DS90C031B
www.ti.com
SNLS051B –MARCH 1999–REVISED MARCH 2013
APPLICATIONS INFORMATION
LVDS drivers and receivers are intended to be primarily used in an uncomplicated point-to-point configuration as
is shown in Figure 7. This configuration provides a clean signaling environment for the quick edge rates of the
drivers. The receiver is connected to the driver through a balanced media which may be a standard twisted pair
cable, a parallel pair cable, or simply PCB traces. Typically, the characteristic impedance of the media is in the
range of 100Ω. A termination resistor of 100Ωshould be selected to match the media, and is located as close to
the receiver input pins as possible. The termination resistor converts the current sourced by the driver into a
voltage that is detected by the receiver. Other configurations are possible such as a multi-receiver configuration,
but the effects of a mid-stream connector(s), cable stub(s), and other impedance discontinuities as well as
ground shifting, noise margin limits, and total termination loading must be taken into account.
The DS90C031B differential line driver is a balanced current source design. A current mode driver, generally
speaking has a high output impedance and supplies a constant current for a range of loads (a voltage mode
driver on the other hand supplies a constant voltage for a range of loads). Current is switched through the load in
one direction to produce a logic state and in the other direction to produce the other logic state. The typical
output current is a mere 3.4 mA with a minimum of 2.5 mA, and a maximum of 4.5 mA. The current mode
requires (as discussed above) that a resistive termination be employed to terminate the signal and to complete
the loop as shown in Figure 7. AC or unterminated configurations are not allowed. The 3.4 mA loop current will
develop a differential voltage of 340 mV across the 100Ωtermination resistor which the receiver detects with a
240 mV minimum differential noise margin neglecting resistive line losses (driven signal minus receiver threshold
(340 mV – 100 mV = 240 mV). The signal is centered around +1.2V (Driver Offset, VOS) with respect to ground
as shown in Figure 8. Note that the steady-state voltage (VSS) peak-to-peak swing is twice the differential voltage
(VOD) and is typically 680 mV.
The current mode driver provides substantial benefits over voltage mode drivers, such as an RS-422 driver. Its
quiescent current remains relatively flat versus switching frequency. Whereas the RS-422 voltage mode driver
increases exponentially in most case between 20 MHz–50 MHz. This is due to the overlap current that flows
between the rails of the device when the internal gates switch. Whereas the current mode driver switches a fixed
current between its output without any substantial overlap current. This is similar to some ECL and PECL
devices, but without the heavy static ICC requirements of the ECL/PECL designs. LVDS requires > 80% less
current than similar PECL devices. AC specifications for the driver are a tenfold improvement over other existing
RS-422 drivers.
The fail-safe circuitry guarantees that the outputs are enabled and at a logic "0" (the true output is low and the
complement output is high) when the inputs are floating.
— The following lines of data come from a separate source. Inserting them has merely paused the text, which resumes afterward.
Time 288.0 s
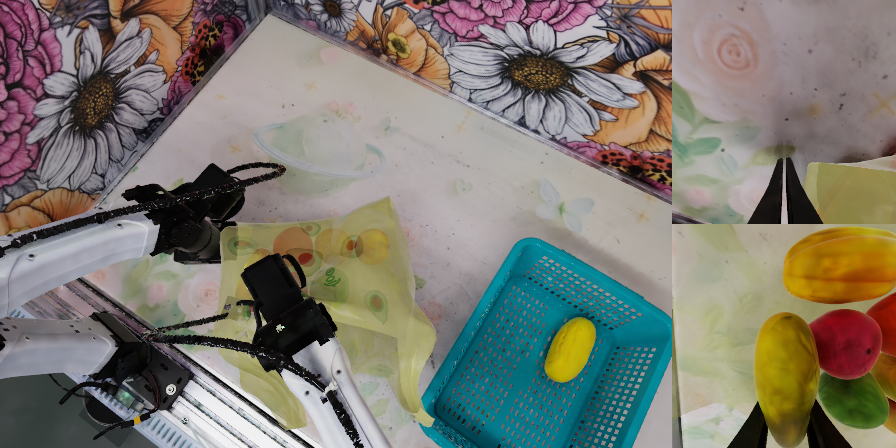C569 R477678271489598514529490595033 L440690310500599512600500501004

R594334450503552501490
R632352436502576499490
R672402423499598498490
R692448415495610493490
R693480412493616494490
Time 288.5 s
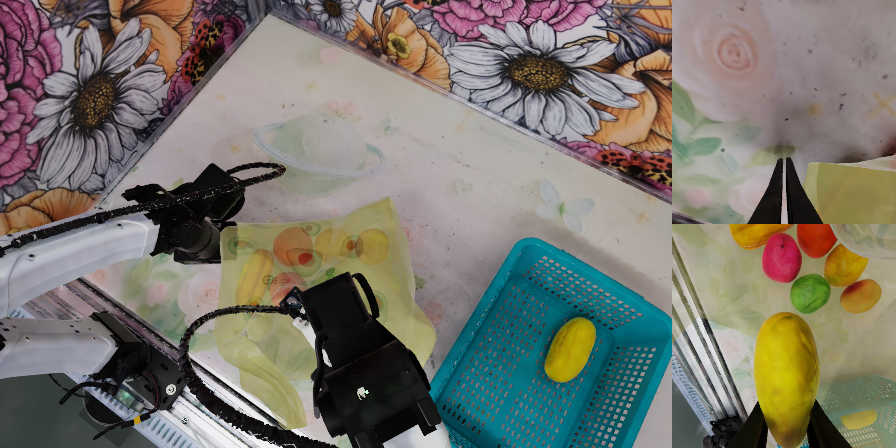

The TRI-STATE function allows the driver outputs to be disabled, thus obtaining an even lower power state when
the transmission of data is not required.
The footprint of the DS90C031B is the same as the industry standard 26LS31 Quad Differential (RS-422) Driver.
The DS90C031B is electrically similar to the DS90C031, but differs by supporting high impedance LVDS outputs
under power-off condition. This allows for multiple or redundant drivers to be used in certain applications. The
DS90C031B is offered in a space saving narrow SOIC (150 mil.) package.
For additional LVDS application information, see TI's LVDS Owner's Manual available through TI's website
http://www.ti.com/lsds/ti/analog/interface.page.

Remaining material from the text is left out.